Why an Emboldened Iran Should Worry Every CISO

An emboldened Iran should concern every CISO, not only those in the Middle East. When Tehran or its proxies feel strategically cornered or politically validated, cyber becomes an attractive tool of statecraft: deniable, scalable, relatively cheap and capable of delivering psychological, economic and operational impact well beyond the immediate theatre of conflict. Recent reporting for Palo Alto Unit 42 has again pointed to elevated risk from Iran-linked cyber activity, including destructive attacks, phishing at scale and targeting of critical infrastructure and organizations seen as aligned to geopolitical adversaries.

The important point is that Iranian cyber operations have long shown a willingness to cross the line from espionage into disruption and destruction. That matters because destructive cyberattacks are not really about data theft or even ransom; they are about breaking trust, slowing response, degrading operations and forcing the victim to operate in fog and friction. The same report from Unit 42 also highlighted a renewed risk of wiper activity tied to Iran, while earlier public reporting has also documented Iranian state actors conducting destructive operations against government targets.

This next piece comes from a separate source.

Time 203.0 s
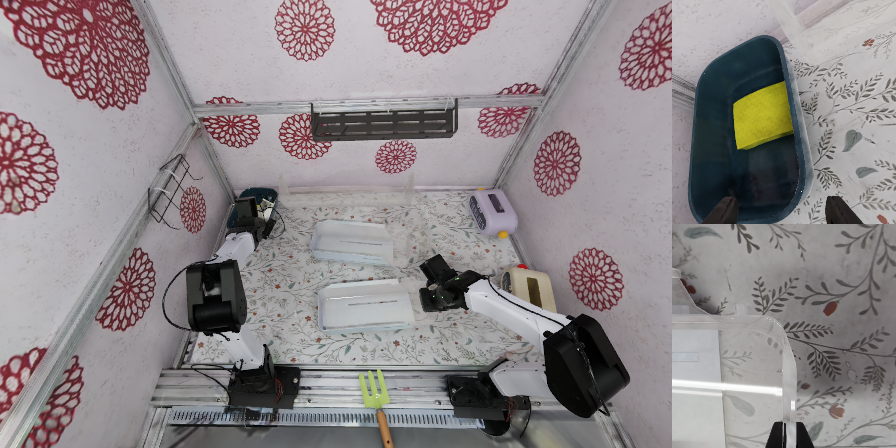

I say that with some first-hand perspective. I was directly involved in incident response during an Iranian attack that crippled a major Gulf energy company. What stayed with me was not just the scale of the destruction, but the operational confusion it created: systems gone, visibility degraded, trust in technology badly shaken and every recovery decision suddenly carrying strategic weight. That is the real significance of an emboldened Iran in cyberspace. The risk is not merely more alerts, more scanning or more nuisance activity. The risk is more organisations around the world finding themselves on the receiving end of attacks designed to destroy, disorient and delay regardless of whether they support the current conflict or not.

For defenders, the lesson is simple. If geopolitical tensions continue to rise, organisations should assume that destructive tradecraft may once again be used well beyond the immediate conflict zone by highly-skilled adversaries, especially against critical infrastructure, supply chain partners and brands with symbolic or strategic value.

The question is no longer whether Iran-linked actors can do this, history has already shown they can. The question is whether potential targets have built the appropriate resilience to investigate, contain, remediate and recover to a trusted state when they do.